From 7cdfa499633eeb08daf9242d826e584261d673c8 Mon Sep 17 00:00:00 2001
From: Dietmar Maurer <dietmar@proxmox.com>
Date: Wed, 3 Dec 2014 06:58:38 +0100
Subject: [PATCH] update docu

---
 README | 48 ++++++++++++++++++++++++++++++++++++++++++++++--
 1 file changed, 46 insertions(+), 2 deletions(-)

diff --git a/README b/README
index 372182d..6b56dd6 100644
--- a/README
+++ b/README
@@ -1,6 +1,50 @@
-= Experimental implementation of a simple HA Manager =
+= Proxmox HA Manager =
 
-- should run with any distributed key/value store (consul, ...)
+== Motivation ==
+
+The current HA manager has a bunch of drawbacks:
+
+- no more development (redhat moved to pacemaker)
+
+- highly depend on corosync (old version)
+
+- complicated code (cause by compatibility layer with 
+  older cluster stack (cman)
+
+- no self-fencing
+
+In future, we want to make HA easier for our users, and it should 
+be possible to move to newest corosync, or even a totally different 
+cluster stack. So we want:
+
+- possible to run with any distributed key/value store which provides
+  some kind of locking (with timeouts).
+
+- self fencing using linux watchdog device
+
+- implemented in perl, so thatw e can use PVE framework
 
 - only works with simply resources like VMs
 
+= Architecture =
+
+== Cluster requirements ==
+
+=== Cluster wide locks with timeouts ===
+
+The cluster stack must provide cluster wide locks with timeouts.
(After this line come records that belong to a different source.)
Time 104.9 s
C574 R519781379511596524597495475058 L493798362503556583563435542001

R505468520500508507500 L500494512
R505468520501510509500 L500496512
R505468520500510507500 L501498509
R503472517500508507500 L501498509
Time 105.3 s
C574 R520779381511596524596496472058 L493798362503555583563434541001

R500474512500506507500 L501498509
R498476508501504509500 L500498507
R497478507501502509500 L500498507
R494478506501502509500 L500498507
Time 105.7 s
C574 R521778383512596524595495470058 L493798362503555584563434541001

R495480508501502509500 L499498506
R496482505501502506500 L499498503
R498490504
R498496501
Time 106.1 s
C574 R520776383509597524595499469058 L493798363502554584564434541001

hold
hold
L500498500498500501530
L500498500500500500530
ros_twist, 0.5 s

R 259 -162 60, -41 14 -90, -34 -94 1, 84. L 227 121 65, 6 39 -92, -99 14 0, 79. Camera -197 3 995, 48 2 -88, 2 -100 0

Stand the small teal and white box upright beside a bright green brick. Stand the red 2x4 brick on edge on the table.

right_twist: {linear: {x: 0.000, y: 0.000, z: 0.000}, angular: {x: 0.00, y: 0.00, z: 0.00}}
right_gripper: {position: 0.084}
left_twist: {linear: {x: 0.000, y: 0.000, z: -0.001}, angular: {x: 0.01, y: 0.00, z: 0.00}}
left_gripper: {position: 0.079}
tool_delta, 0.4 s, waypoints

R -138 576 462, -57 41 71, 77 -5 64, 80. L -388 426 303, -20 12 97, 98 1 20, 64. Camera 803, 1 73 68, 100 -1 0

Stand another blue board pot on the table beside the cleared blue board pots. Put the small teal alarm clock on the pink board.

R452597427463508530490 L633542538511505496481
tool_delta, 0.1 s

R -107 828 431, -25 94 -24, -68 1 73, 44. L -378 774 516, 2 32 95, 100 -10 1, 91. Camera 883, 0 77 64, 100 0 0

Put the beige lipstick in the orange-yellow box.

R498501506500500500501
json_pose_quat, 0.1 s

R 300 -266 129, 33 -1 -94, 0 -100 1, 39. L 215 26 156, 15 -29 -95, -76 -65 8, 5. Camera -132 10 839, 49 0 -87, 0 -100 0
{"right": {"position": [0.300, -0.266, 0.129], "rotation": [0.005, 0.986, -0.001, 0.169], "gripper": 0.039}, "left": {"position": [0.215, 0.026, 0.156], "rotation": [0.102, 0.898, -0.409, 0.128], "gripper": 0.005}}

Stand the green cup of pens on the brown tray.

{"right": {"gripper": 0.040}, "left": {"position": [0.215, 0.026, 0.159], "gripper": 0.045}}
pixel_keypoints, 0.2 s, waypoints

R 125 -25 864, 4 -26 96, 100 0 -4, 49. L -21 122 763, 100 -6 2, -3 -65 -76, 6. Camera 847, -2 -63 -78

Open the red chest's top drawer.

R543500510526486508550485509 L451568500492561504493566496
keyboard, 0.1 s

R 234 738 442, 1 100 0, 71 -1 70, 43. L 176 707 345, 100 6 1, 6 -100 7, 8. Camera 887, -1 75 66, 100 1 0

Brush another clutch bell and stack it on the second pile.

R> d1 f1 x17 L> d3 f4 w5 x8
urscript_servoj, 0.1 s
+The Proxmox 'pmxcfs' implements this on top of corosync.
+
+== Self fencing ==
+
+A node needs to aquire a special 'agent_lock' (one separate lock for
+each node) before starting HA resources, and the node updates the
+watchdog device once it get that lock. If the node loose quorum, or is
+unable to get the 'agent_lock', the watchdog is no longer updated. The
+node can release the lock if there are no running HA resources.
+
+This makes sure that the node holds the 'agent_lock' as long as there
+are running services on that node.
+
+The HA manger can assume that the watchdog triggered a reboot when he
+is able to aquire the 'agent_lock' for that node.